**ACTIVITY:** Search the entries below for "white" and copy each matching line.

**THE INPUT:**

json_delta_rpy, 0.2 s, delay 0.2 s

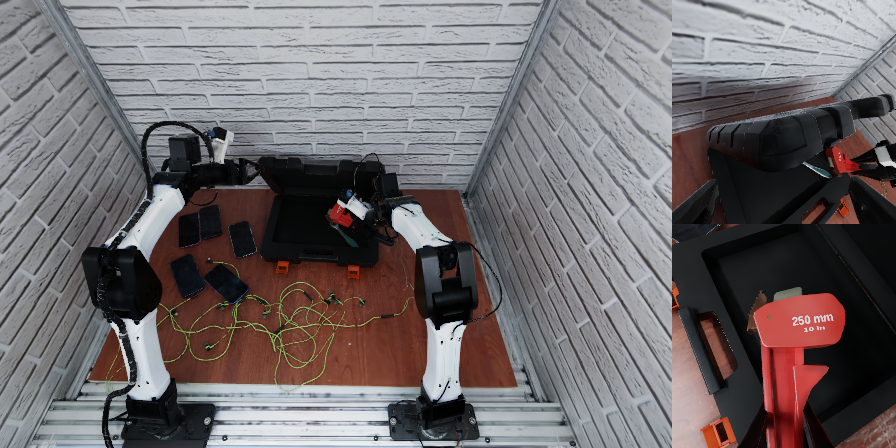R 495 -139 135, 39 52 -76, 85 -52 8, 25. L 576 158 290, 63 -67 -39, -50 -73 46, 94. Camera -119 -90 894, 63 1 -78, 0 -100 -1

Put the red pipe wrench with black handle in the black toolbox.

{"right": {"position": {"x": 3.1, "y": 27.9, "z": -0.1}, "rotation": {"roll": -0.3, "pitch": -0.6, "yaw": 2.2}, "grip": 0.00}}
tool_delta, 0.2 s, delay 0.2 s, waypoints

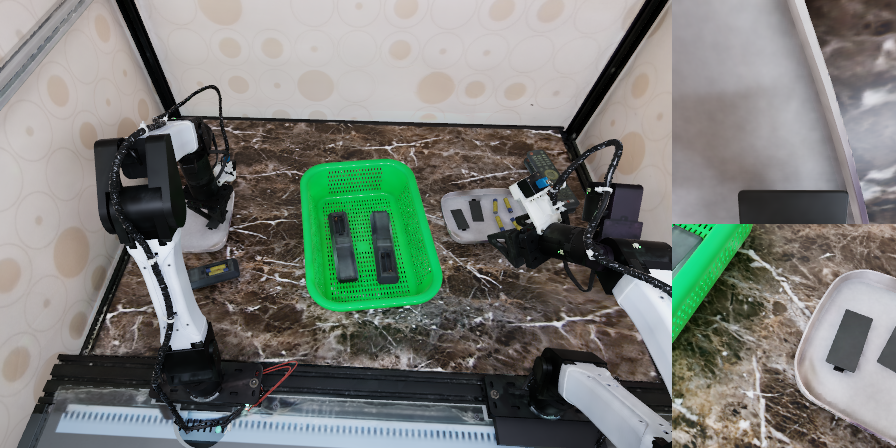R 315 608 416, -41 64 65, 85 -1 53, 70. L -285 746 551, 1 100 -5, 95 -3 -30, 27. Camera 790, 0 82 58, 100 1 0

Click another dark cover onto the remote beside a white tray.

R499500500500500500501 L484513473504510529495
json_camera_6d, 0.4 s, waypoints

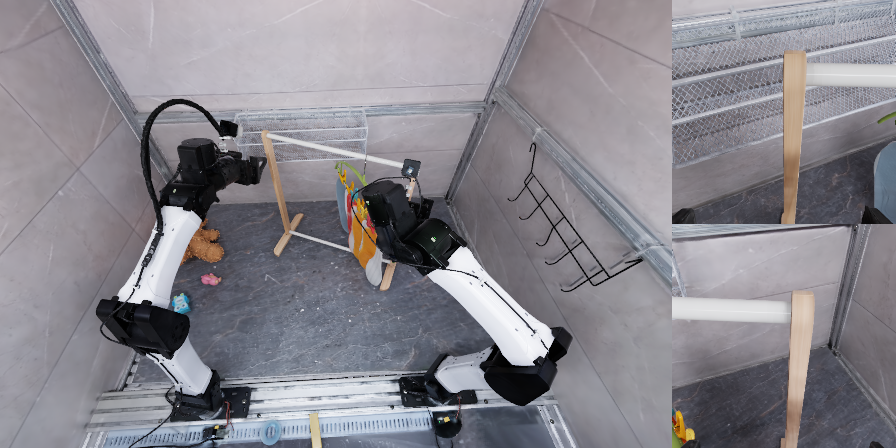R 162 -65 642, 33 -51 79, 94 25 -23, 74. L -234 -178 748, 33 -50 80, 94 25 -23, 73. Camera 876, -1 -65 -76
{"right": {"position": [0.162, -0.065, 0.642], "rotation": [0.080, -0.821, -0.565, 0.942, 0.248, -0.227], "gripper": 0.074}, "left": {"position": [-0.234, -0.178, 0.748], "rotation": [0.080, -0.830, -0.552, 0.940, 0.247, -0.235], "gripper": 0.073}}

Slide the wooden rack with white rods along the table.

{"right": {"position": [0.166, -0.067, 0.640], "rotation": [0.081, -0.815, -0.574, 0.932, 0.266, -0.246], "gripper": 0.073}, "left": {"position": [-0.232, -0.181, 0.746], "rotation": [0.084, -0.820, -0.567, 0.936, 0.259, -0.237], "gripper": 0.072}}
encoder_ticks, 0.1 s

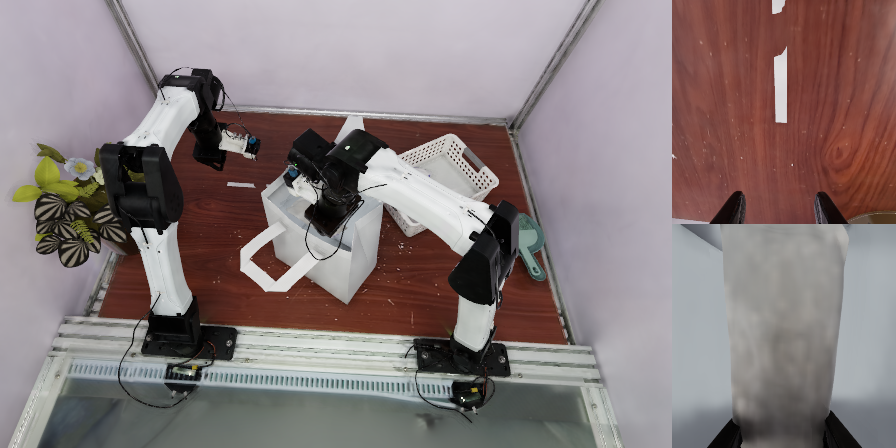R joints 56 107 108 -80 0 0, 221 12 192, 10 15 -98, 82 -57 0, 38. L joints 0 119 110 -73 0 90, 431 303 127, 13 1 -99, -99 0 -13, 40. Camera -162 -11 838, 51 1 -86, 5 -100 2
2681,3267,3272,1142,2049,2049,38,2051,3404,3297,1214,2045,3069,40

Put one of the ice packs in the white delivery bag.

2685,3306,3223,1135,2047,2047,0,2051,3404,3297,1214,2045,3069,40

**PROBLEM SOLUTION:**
Click another dark cover onto the remote beside a white tray.
Slide the wooden rack with white rods along the table.
Put one of the ice packs in the white delivery bag.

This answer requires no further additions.